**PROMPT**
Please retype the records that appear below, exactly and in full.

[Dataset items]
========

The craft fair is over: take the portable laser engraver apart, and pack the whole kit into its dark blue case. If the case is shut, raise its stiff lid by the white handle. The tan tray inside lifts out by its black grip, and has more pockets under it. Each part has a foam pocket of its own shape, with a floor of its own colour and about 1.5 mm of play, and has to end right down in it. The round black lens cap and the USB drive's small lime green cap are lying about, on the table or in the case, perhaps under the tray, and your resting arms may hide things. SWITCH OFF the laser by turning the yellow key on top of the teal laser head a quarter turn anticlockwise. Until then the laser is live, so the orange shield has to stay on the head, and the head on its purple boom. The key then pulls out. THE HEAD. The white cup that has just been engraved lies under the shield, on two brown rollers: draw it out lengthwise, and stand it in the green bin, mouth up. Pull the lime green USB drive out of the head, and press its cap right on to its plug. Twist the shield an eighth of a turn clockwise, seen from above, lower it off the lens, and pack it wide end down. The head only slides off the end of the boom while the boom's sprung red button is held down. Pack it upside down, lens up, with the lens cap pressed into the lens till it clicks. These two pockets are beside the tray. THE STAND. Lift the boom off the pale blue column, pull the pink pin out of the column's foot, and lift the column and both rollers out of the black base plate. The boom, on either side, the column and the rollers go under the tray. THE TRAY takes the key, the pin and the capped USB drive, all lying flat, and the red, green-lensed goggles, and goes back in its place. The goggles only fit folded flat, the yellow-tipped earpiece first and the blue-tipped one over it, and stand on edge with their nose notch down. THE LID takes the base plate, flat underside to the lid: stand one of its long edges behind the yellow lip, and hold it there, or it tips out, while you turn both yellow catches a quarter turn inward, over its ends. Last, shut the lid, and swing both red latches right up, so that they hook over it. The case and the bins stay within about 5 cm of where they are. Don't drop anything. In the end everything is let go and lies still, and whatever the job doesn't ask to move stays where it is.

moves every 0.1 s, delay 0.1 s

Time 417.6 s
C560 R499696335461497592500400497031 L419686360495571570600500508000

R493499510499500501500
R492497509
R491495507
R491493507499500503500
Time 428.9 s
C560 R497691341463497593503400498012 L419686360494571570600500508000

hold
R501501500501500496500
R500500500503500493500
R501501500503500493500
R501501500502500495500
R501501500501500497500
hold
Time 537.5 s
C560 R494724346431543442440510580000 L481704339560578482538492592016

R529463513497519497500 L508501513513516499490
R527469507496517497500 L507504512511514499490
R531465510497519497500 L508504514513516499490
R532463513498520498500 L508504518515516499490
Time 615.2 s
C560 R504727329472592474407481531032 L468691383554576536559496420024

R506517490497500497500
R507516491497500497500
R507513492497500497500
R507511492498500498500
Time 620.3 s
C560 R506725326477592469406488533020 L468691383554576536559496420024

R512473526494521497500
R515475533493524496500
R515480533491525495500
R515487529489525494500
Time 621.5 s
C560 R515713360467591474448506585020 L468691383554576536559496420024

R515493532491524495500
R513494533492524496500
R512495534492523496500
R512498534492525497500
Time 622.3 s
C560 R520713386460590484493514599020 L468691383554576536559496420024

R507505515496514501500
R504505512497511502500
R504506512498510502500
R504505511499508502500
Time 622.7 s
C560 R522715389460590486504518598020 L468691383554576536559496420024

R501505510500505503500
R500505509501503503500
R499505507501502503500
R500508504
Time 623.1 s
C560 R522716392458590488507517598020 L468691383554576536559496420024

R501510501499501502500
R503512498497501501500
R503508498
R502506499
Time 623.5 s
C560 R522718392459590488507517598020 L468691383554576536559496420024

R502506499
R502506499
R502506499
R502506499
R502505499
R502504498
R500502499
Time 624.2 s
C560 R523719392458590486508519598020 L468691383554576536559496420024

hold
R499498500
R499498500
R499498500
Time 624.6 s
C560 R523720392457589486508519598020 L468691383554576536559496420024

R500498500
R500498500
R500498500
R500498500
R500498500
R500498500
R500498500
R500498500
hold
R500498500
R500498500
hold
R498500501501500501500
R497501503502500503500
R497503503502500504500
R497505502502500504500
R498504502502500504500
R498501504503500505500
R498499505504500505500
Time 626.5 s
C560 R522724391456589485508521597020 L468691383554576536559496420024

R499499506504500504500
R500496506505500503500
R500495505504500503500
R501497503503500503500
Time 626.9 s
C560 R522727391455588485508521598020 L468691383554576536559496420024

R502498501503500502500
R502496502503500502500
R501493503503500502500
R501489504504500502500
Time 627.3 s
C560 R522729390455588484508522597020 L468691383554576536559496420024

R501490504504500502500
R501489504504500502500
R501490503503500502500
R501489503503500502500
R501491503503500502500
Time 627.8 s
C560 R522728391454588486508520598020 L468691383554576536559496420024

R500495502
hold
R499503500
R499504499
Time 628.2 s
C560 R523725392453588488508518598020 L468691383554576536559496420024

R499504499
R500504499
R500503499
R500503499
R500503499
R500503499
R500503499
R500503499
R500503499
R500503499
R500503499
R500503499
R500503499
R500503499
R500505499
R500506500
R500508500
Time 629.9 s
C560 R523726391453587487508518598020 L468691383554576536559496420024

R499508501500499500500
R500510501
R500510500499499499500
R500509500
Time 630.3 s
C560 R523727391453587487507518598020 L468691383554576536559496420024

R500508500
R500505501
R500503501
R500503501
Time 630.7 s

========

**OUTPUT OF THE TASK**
The craft fair is over: take the portable laser engraver apart, and pack the whole kit into its dark blue case. If the case is shut, raise its stiff lid by the white handle. The tan tray inside lifts out by its black grip, and has more pockets under it. Each part has a foam pocket of its own shape, with a floor of its own colour and about 1.5 mm of play, and has to end right down in it. The round black lens cap and the USB drive's small lime green cap are lying about, on the table or in the case, perhaps under the tray, and your resting arms may hide things. SWITCH OFF the laser by turning the yellow key on top of the teal laser head a quarter turn anticlockwise. Until then the laser is live, so the orange shield has to stay on the head, and the head on its purple boom. The key then pulls out. THE HEAD. The white cup that has just been engraved lies under the shield, on two brown rollers: draw it out lengthwise, and stand it in the green bin, mouth up. Pull the lime green USB drive out of the head, and press its cap right on to its plug. Twist the shield an eighth of a turn clockwise, seen from above, lower it off the lens, and pack it wide end down. The head only slides off the end of the boom while the boom's sprung red button is held down. Pack it upside down, lens up, with the lens cap pressed into the lens till it clicks. These two pockets are beside the tray. THE STAND. Lift the boom off the pale blue column, pull the pink pin out of the column's foot, and lift the column and both rollers out of the black base plate. The boom, on either side, the column and the rollers go under the tray. THE TRAY takes the key, the pin and the capped USB drive, all lying flat, and the red, green-lensed goggles, and goes back in its place. The goggles only fit folded flat, the yellow-tipped earpiece first and the blue-tipped one over it, and stand on edge with their nose notch down. THE LID takes the base plate, flat underside to the lid: stand one of its long edges behind the yellow lip, and hold it there, or it tips out, while you turn both yellow catches a quarter turn inward, over its ends. Last, shut the lid, and swing both red latches right up, so that they hook over it. The case and the bins stay within about 5 cm of where they are. Don't drop anything. In the end everything is let go and lies still, and whatever the job doesn't ask to move stays where it is.

moves every 0.1 s, delay 0.1 s

Time 417.6 s
C560 R499696335461497592500400497031 L419686360495571570600500508000

R493499510499500501500
R492497509
R491495507
R491493507499500503500
Time 428.9 s
C560 R497691341463497593503400498012 L419686360494571570600500508000

hold
R501501500501500496500
R500500500503500493500
R501501500503500493500
R501501500502500495500
R501501500501500497500
hold
Time 537.5 s
C560 R494724346431543442440510580000 L481704339560578482538492592016

R529463513497519497500 L508501513513516499490
R527469507496517497500 L507504512511514499490
R531465510497519497500 L508504514513516499490
R532463513498520498500 L508504518515516499490
Time 615.2 s
C560 R504727329472592474407481531032 L468691383554576536559496420024

R506517490497500497500
R507516491497500497500
R507513492497500497500
R507511492498500498500
Time 620.3 s
C560 R506725326477592469406488533020 L468691383554576536559496420024

R512473526494521497500
R515475533493524496500
R515480533491525495500
R515487529489525494500
Time 621.5 s
C560 R515713360467591474448506585020 L468691383554576536559496420024

R515493532491524495500
R513494533492524496500
R512495534492523496500
R512498534492525497500
Time 622.3 s
C560 R520713386460590484493514599020 L468691383554576536559496420024

R507505515496514501500
R504505512497511502500
R504506512498510502500
R504505511499508502500
Time 622.7 s
C560 R522715389460590486504518598020 L468691383554576536559496420024

R501505510500505503500
R500505509501503503500
R499505507501502503500
R500508504
Time 623.1 s
C560 R522716392458590488507517598020 L468691383554576536559496420024

R501510501499501502500
R503512498497501501500
R503508498
R502506499
Time 623.5 s
C560 R522718392459590488507517598020 L468691383554576536559496420024

R502506499
R502506499
R502506499
R502506499
R502505499
R502504498
R500502499
Time 624.2 s
C560 R523719392458590486508519598020 L468691383554576536559496420024

hold
R499498500
R499498500
R499498500
Time 624.6 s
C560 R523720392457589486508519598020 L468691383554576536559496420024

R500498500
R500498500
R500498500
R500498500
R500498500
R500498500
R500498500
R500498500
hold
R500498500
R500498500
hold
R498500501501500501500
R497501503502500503500
R497503503502500504500
R497505502502500504500
R498504502502500504500
R498501504503500505500
R498499505504500505500
Time 626.5 s
C560 R522724391456589485508521597020 L468691383554576536559496420024

R499499506504500504500
R500496506505500503500
R500495505504500503500
R501497503503500503500
Time 626.9 s
C560 R522727391455588485508521598020 L468691383554576536559496420024

R502498501503500502500
R502496502503500502500
R501493503503500502500
R501489504504500502500
Time 627.3 s
C560 R522729390455588484508522597020 L468691383554576536559496420024

R501490504504500502500
R501489504504500502500
R501490503503500502500
R501489503503500502500
R501491503503500502500
Time 627.8 s
C560 R522728391454588486508520598020 L468691383554576536559496420024

R500495502
hold
R499503500
R499504499
Time 628.2 s
C560 R523725392453588488508518598020 L468691383554576536559496420024

R499504499
R500504499
R500503499
R500503499
R500503499
R500503499
R500503499
R500503499
R500503499
R500503499
R500503499
R500503499
R500503499
R500503499
R500505499
R500506500
R500508500
Time 629.9 s
C560 R523726391453587487508518598020 L468691383554576536559496420024

R499508501500499500500
R500510501
R500510500499499499500
R500509500
Time 630.3 s
C560 R523727391453587487507518598020 L468691383554576536559496420024

R500508500
R500505501
R500503501
R500503501
Time 630.7 s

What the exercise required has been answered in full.